L’alternative aux cellules embryonnaires humaines récompensée par le Prix Nobel 2012

En dépit de cette reconnaissance scientifique internationale de la plus haute instance qu’est le Prix Nobel de médecine, est inscrit à l’ordre du jour de la séance publique du Sénat le 4 décembre 2012, une modification d’une loi âgée d’1 an (loi n° 2011-814 du 7 juillet 2011 relative à la bioéthique autorisant sous certaines conditions la recherche sur l'embryon et les cellules souches embryonnaires). Cette modification vise à autoriser les recherches sur l’embryon humain et les cellules embryonnaires. Pourtant, le contexte scientifique international, illustré par ce Prix Nobel, atteste remarquablement de tout le potentiel des cellules dites iPS.

L'exposé du Pr. S. Yamanaka lors de son passage récent en France permet un éclairage scientifique du positionnement juridique décalé, proposé à travers cette modification de loi. Prix Nobel de médecine 2012 pour ses travaux sur les cellules souches, Shinya Yamanaka a participé le 12 novembre dernier à l’Académie des Sciences à un colloque au cours duquel il a exposé son itinéraire scientifique et ses projets.

Il a commencé sa carrière comme chirurgien orthopédiste. Très vite, de son propre aveu, il a reconnu qu’il ne serait jamais un grand chirurgien, faute d’une dextérité suffisante, et il s’est orienté vers la biologie. Ses premiers travaux sur des gènes de contrôle du métabolisme des lipides l’amènent à une cascade de surprises. Après avoir trouvé que la régulation anormale de l’un de ces gènes, NAT1, est impliqué dans la formation de tumeurs dans le foie, il comprend que celui-ci est en fait présent dans les cellules souches embryonnaires de souris. De manère plus fondamentale encore, il identifie sa responsabilité dans la pluripotence de ces cellules, autrement dit de leur capacité à donner tous les types cellulaires de l’organisme adulte. Après ces premiers travaux réalisés à l’institut Gladstone à San Francisco, il regagne le Japon, où il est recruté à l’Université de Nara, puis de Kyoto. Ayant très rapidement saisi l’importance de cette découverte, il s’attelle à l’analyse des phénomènes fondamentaux de la différenciation cellulaire, aidé pour cela de trois personnes: deux chercheurs post-doctoraux et une technicienne.

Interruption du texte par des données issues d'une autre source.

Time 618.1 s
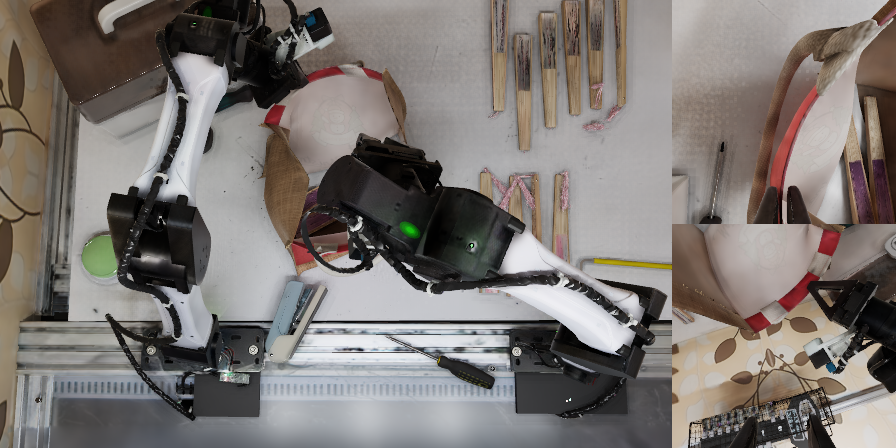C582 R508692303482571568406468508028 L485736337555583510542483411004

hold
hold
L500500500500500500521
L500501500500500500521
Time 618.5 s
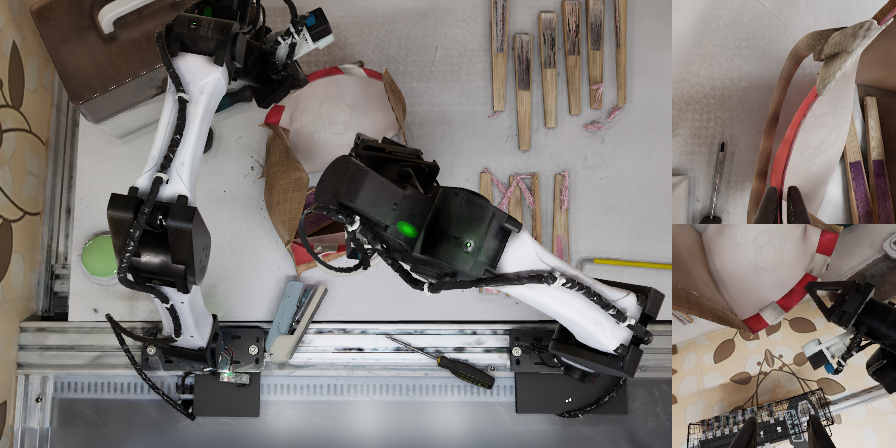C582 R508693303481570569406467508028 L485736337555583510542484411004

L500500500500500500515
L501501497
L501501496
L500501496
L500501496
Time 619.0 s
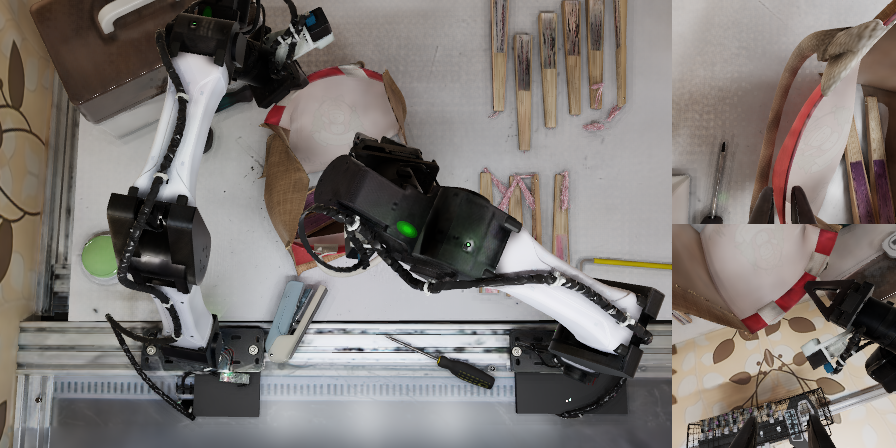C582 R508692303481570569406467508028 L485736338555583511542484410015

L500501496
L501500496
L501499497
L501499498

Sa question est simple: est-il possible, et comment, de reprogrammer une cellule adulte pour lui redonner une pluripotentialité ? Souhaitant résoudre cette question chez l’homme, tout en respectant les règles éthiques du Japon de ne pas mener d’expérimentation sur l’embryon humain, il identifie minutieusement 24 gènes lui paraissant clé dans ce processus et dont le mélange fait apparaître par enchantement les cellules pluripotentielles tant espérées. Avec patience, il va, aidé de ses collègues, procéder à leur élimination systématique, un par un, pour enfin identifier la clé de cette reprogrammation : un cocktail de quatre gènes. L’introduction dans une cellule adulte des facteurs de transcription qui gouvernent l’activation de ces gènes lui permet en effet de faire de cette cellule une cellule pluripotente, la fameuse cellule iPS, qui devait faire de lui le Prix Nobel de Physiologie et Médecine 2012.

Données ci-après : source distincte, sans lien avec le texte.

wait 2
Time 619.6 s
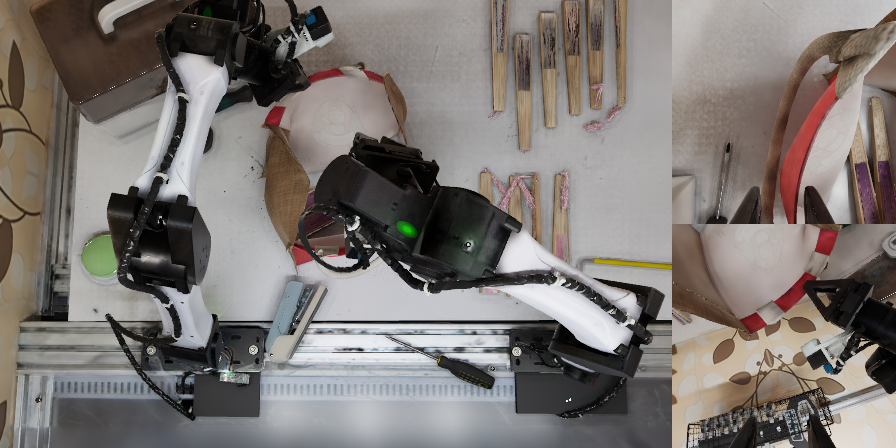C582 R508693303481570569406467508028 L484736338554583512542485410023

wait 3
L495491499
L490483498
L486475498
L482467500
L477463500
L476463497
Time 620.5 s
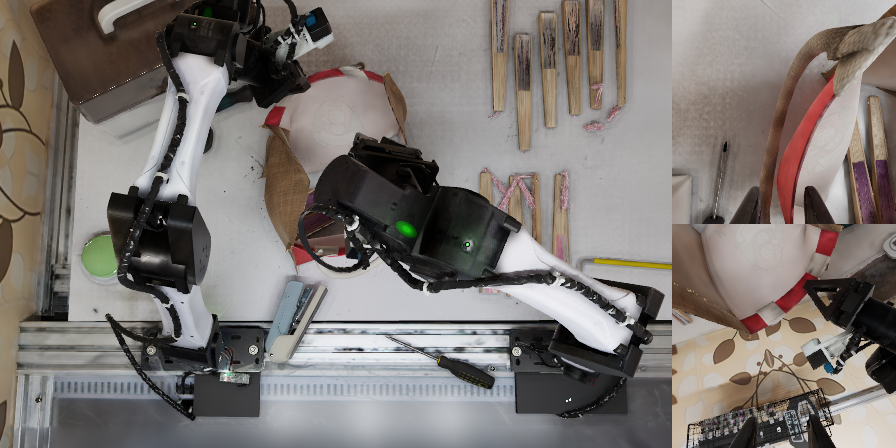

Cette découverte ouvre des perspectives considérables de deux ordres. D’une part, dans le domaine de la recherche fondamentale où ces travaux permettent une sorte de « retour vers le passé ». Ils ouvrent une véritable brèche au second principe de la thermodynamique, dit le principe d’entropie, selon lequel le cours du temps conduit inéluctablement à l’accroissement du désordre. Plus précisément, ils donnent des outils et des méthodes inédits pour l’analyse des mécanismes de la différenciation cellulaire.

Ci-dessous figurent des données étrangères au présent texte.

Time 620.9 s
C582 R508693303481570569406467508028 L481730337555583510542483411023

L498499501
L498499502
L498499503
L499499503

La deuxième ouverture, plus médiatisée, est celle d’une recherche appliquée où les cellules iPS se présentent comme des outils incontournables des thérapies cellulaires pour traiter des maladies génétiques, aux pathologies diverses comme les lésions traumatiques du système nerveux central, voire les accidents vasculaires cérébraux. Autant de domaines que le Pr Yamanaka explore depuis dans son nouvel Institut qui compte plus de 200 chercheurs. Toutes considérations confondues, les perspectives ouvertes par ces cellules iPS apparaissent supérieures à celles des cellules souches embryonnaires (cellules ES). Non seulement cette technique permet de reprogrammer les cellules du patient lui-même, évitant ainsi les problèmes de rejet post-greffe, mais en plus, leur potentiel à induire des tumeurs semblent plus limité que celui des cellules ES. Enfin, elles ne nécessitent pas, contrairement aux cellules ES, la destruction d’embryons humains. Ainsi, la révision d’une loi de bioéthique votée en 2011 dans le but de faciliter encore davantage l’expérimentation sur ces cellules ES apparaît non seulement obsolète mais inutile.